L’umor vitreo è un corpo gelatinoso e denso formato da fibre collagene e acido
ialuronico che occupa tutto lo spazio fra la faccia posteriore del cristallino e la
superficie interna della retina.

I muscoli dell’occhio
Si dividono in muscoli intrinseci ed estrinseci.
I muscoli intrinseci sono muscoli involontari che agiscono con meccanismi riflessi:
sono i muscoli ciliari del cristallino e i muscoli che agiscono sulla pupilla ( dilatatore
e sfintere ).
I muscoli estrinseci sono muscoli volontari che provvedono ai movimenti del globo
oculare e vengono detti muscoli oculomotori.
Sono 6 muscoli che si inseriscono sulla capsula di Tenone, attraversano il grasso
periorbitario e si fissano all’orbita. Si dividono in 4 muscoli retti che agiscono
nell’innalzamento, abbassamento e movimenti laterali dell’occhio e 2 muscoli
obliqui che agiscono solo nell’innalzamento e abbassamento.

Gli annessi dell’occhio


Anche se dal punto di vista della percezione visiva gli annessi dell’occhio sono
relativamente importanti, per completezza dell’anatomia dell’occhio li citeremo.

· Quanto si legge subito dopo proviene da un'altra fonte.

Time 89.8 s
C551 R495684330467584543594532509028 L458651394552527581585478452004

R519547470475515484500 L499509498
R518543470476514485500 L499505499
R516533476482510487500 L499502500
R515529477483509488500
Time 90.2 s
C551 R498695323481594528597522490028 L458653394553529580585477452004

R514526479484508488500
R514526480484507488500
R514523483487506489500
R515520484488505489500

Essi sono: sopracciglia e ciglia,palpebre, congiuntiva e apparato lacrimale.
Le sopracciglia ricoprono parzialmente l’arcata sopraccigliare.

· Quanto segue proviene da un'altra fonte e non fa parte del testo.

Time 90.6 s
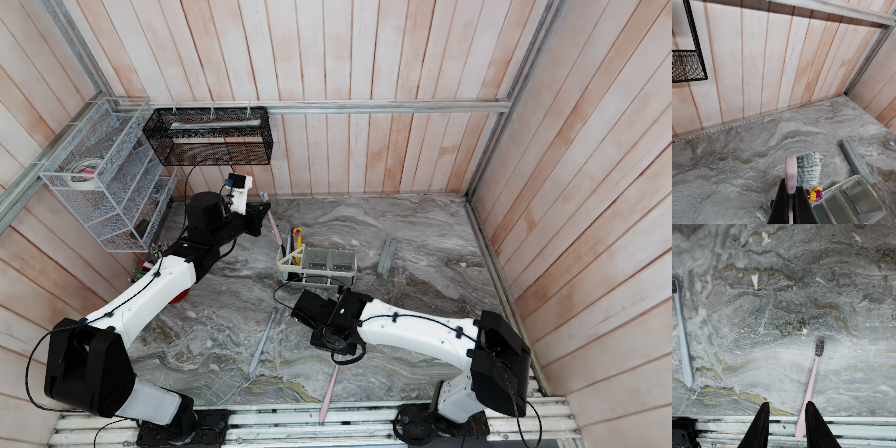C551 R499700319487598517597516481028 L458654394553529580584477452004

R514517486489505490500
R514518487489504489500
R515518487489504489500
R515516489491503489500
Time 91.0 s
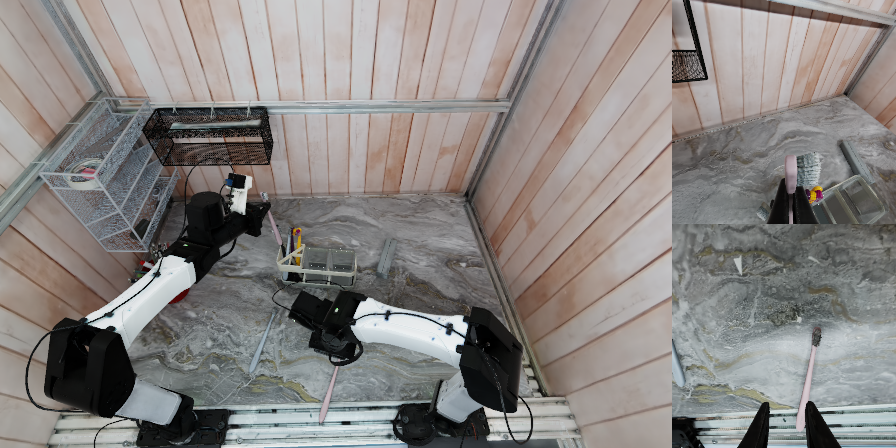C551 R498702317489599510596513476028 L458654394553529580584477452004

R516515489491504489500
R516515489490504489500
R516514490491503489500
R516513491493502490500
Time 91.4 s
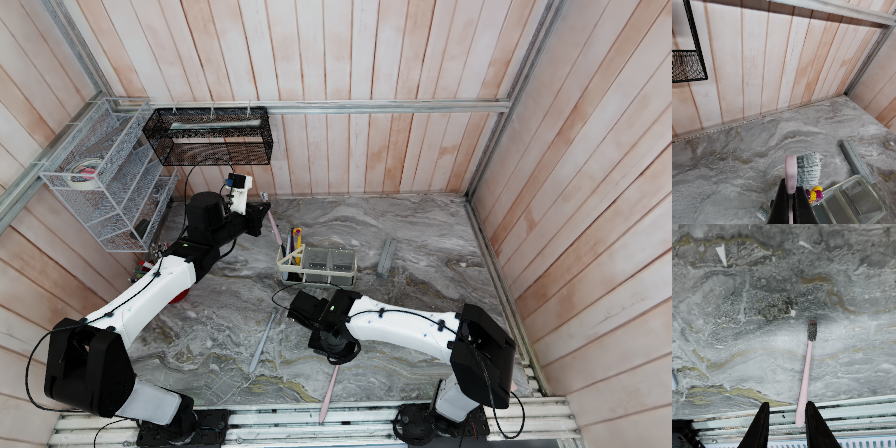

Le ciglia ricoprono i margini delle palpebre. Alla base delle ciglia vi sono ghiandole
sebacee e sudoripare ( se si infiammano si ha l’orzaiolo ).

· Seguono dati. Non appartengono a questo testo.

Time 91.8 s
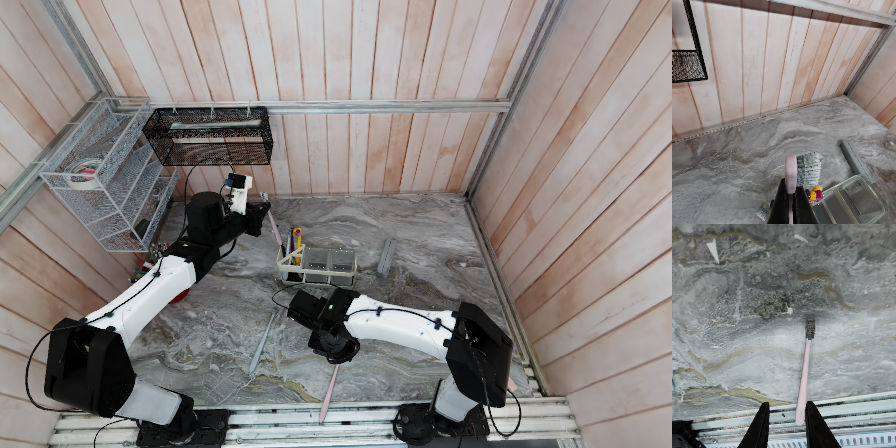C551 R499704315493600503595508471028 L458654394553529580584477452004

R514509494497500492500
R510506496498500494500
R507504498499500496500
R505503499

Sopracciglia e ciglia servono alla protezione dell’occhio.
Le palpebre sono formate da tessuto fibroso con muscoli rivestito di cute.
La loro funzione è limitare la luce che colpisce l’occhio, distribuire le lacrime sulla
superficie e proteggere l’occhio da agenti esterni aprendosi e chiudendosi circa 25
volte al minuto. Inoltre ghiandole sebacee situate sul bordo, un po’ all’interno della
linea di inserzione delle ciglia, con la loro secrezione, permettono la chiusura
impermeabile delle palpebre ed evitano la fuoriuscita e la troppo rapida evaporazione
delle lacrime.
Le palpebre sono tanto importanti nella fisionomia del volto e nell’espressione degli
occhi che, senza che i lineamenti mutino, possono da sole con la loro foggia
influenzare l’espressione del viso. Si pensi agli occhi a mandorla delle etnie orientali
in cui l’epicanto ( una plica di cute posta medialmente all’occhio ) conferisce
particolare dolcezza allo sguardo; alla retrazione spastica della palpebra superiore
nell’ipertiroidismo basedowiano che conferisce un’espressione terrorizzata; al
rilasciamento della palpebra superiore per lesioni nervose o muscolari che dà
un’espressione sciocca e sonnolenta o a quello della palpebra inferiore dell’anziano
che dà un’espressione stanca e triste.
La congiuntiva riveste all’interno le palpebre e si ripiega arrestandosi alla cornea.
All’angolo mediale dell’occhio la congiuntiva forma una delicata piega verticale
detta piega semilunare che altro non è se non il residuo della membrana nittitante o
terza palpebra degli animali.
L’apparato lacrimale è formato dalla ghiandola lacrimale situata contro la
porzione laterale del tetto dell’orbita, dai dotti di scarico che si aprono in cima alla
papilla ( situata a mezzo centimetro dall’angolo mediale dell’occhio ) e si gettano nel
sacco lacrimale posto nella parete mediale dell’orbita e da cui, attraverso il dotto
naso lacrimale si riversano nel naso.
Le lacrime sono un altro mezzo protettivo per l’eccessiva luce, lubrificano l’occhio e
detergono il pulviscolo ed eventuali piccoli corpi estranei, inoltre hanno funzione
antibatterica per la presenza nei loro costituenti di lisozima e numerosi anticorpi.
Le lacrime sono secrete in risposta a stimoli psichici e riflessi.